1.启动pyspider

在命令行输入：pyspider all
在浏览器中打开 http://localhost:5000/

2.crawl()方法

url
url是爬取时的URL，可以是单个URL，也可以是URL列表
callback
callback是回调函数，指定了该URL对应的响应内容用哪个方法来解析
age
age是任务的有效时间。
priority
priority是爬取任务的优先级，默认值为0，priority越大，对应的请求会优先被调用。
exetime
exetime参数可以设置定时任务，其值是时间戳，默认为0，即代表立即执行。

pyspider实例

利用pyspider爬取青岛旅游景点信息，代码如下：

from pyspider.libs.base_handler import *
import pymongo

class Handler(BaseHandler):
    crawl_config = {
    }
    
    client = pymongo.MongoClient('localhost')
    db = client['trip']

    @every(minutes=24 * 60)
    def on_start(self):
        self.crawl('https://www.tripadvisor.cn/Attractions-g297458-Activities-Qingdao_Shandong.html', callback=self.index_page, fetch_type = 'js')

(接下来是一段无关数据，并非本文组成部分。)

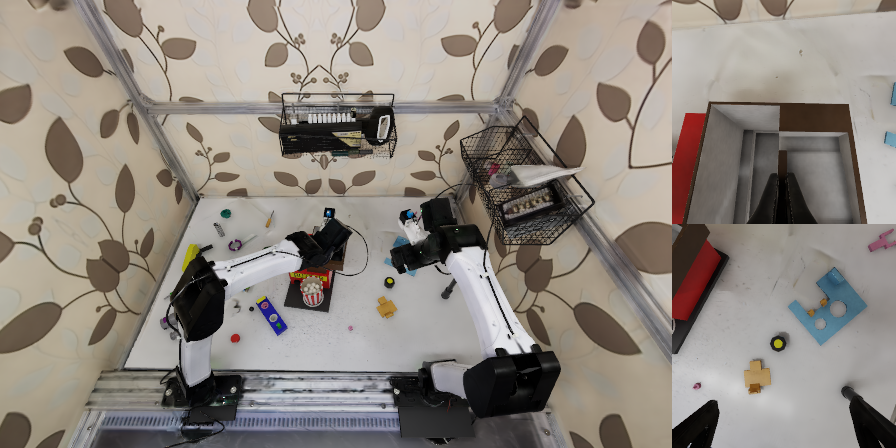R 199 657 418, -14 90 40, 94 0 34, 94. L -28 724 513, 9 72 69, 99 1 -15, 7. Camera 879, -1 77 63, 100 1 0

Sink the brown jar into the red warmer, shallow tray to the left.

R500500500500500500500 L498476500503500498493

    @config(age=10 * 24 * 60 * 60)
    def index_page(self, response):
        for each in response.doc('.listing_title>a').items():
            self.crawl(each.attr.href, callback=self.detail_page)
            
        next_url = response.doc('#FILTERED_LIST > div.al_border.deckTools.btm > div > div > a').attr.href
        self.crawl(next_url, callback=self.index_page, fetch_type = 'js')
        

    @config(priority=2)
    def detail_page(self, response):
        return {
            'name': response.doc('.h1').text(),
            'rating_count':response.doc('a > .reviewCount').text(),           
            'open_time':response.doc('.headerBL .header_detail').text(),
            'picture':response.doc('.large_photo_wrapper img').attr.src,
            'introduce':response.doc('.centerWell > div > div > div > div > div > span').text(),
            'duration':response.doc('.contactInfo > .address > span > span').text(),
            'tel':response.doc('.contact > .is-hidden-mobile > div').text(), 
            'rating':response.doc('.overallRating').text()
        }
    
    def on_result(self, result):
        if result:
            self.save_to_mongo(result)
            
    def save_to_mongo(self, result):
        if self.db['qinddao'].insert(result):
            print('saved to mongo',result)